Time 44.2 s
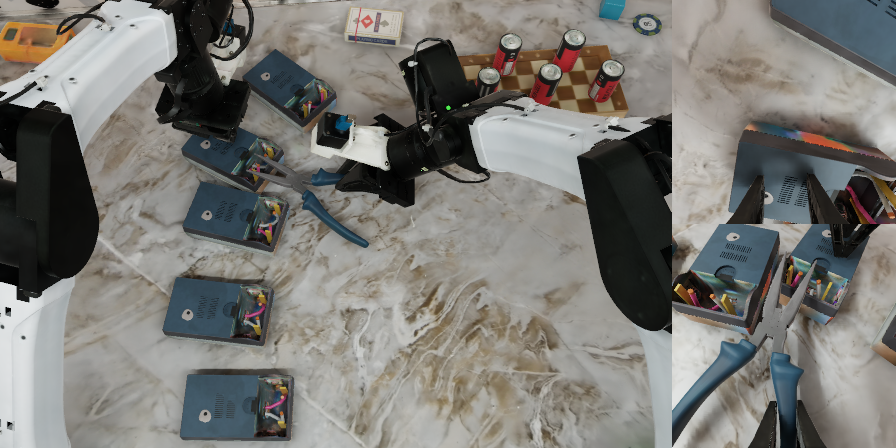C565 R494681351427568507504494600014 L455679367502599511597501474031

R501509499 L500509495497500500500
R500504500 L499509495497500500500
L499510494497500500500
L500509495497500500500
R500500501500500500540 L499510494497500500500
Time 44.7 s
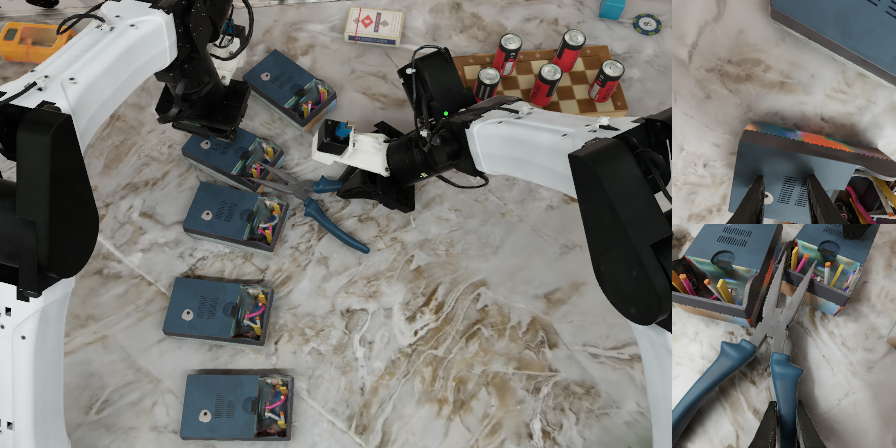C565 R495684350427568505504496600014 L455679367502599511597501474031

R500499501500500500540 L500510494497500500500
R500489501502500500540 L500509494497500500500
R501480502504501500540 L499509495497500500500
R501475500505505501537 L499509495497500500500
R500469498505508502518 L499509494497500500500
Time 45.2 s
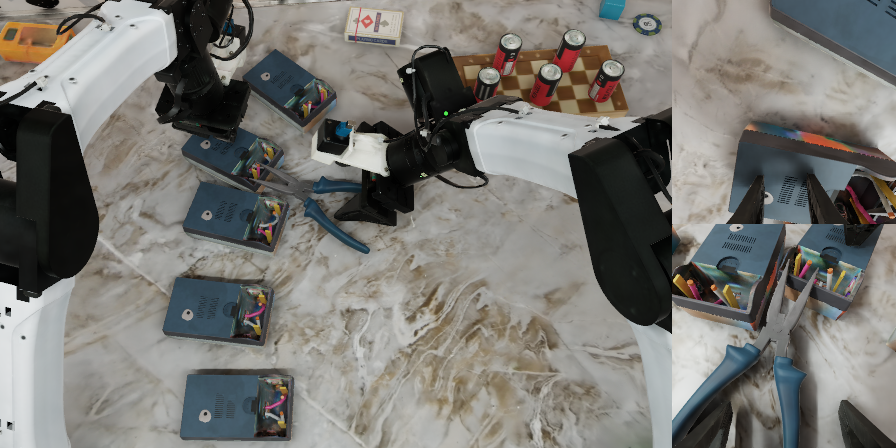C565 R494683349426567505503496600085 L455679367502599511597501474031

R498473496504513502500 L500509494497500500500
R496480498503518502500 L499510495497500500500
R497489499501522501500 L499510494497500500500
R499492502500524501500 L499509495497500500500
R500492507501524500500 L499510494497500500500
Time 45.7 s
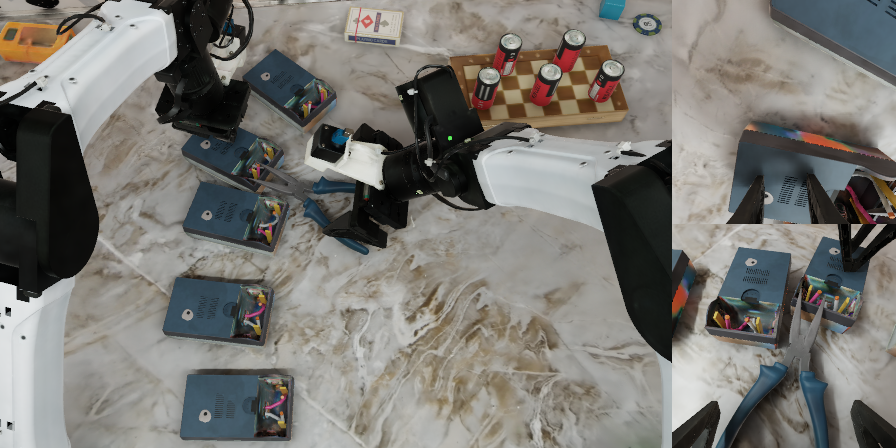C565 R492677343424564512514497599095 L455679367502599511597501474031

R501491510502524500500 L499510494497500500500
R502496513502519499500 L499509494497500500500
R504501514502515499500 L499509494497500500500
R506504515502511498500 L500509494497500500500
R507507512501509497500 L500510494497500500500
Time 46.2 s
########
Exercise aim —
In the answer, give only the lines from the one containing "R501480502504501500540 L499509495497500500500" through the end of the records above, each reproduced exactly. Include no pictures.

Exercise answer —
R501480502504501500540 L499509495497500500500
R501475500505505501537 L499509495497500500500
R500469498505508502518 L499509494497500500500
Time 45.2 s
C565 R494683349426567505503496600085 L455679367502599511597501474031

R498473496504513502500 L500509494497500500500
R496480498503518502500 L499510495497500500500
R497489499501522501500 L499510494497500500500
R499492502500524501500 L499509495497500500500
R500492507501524500500 L499510494497500500500
Time 45.7 s
C565 R492677343424564512514497599095 L455679367502599511597501474031

R501491510502524500500 L499510494497500500500
R502496513502519499500 L499509494497500500500
R504501514502515499500 L499509494497500500500
R506504515502511498500 L500509494497500500500
R507507512501509497500 L500510494497500500500
Time 46.2 s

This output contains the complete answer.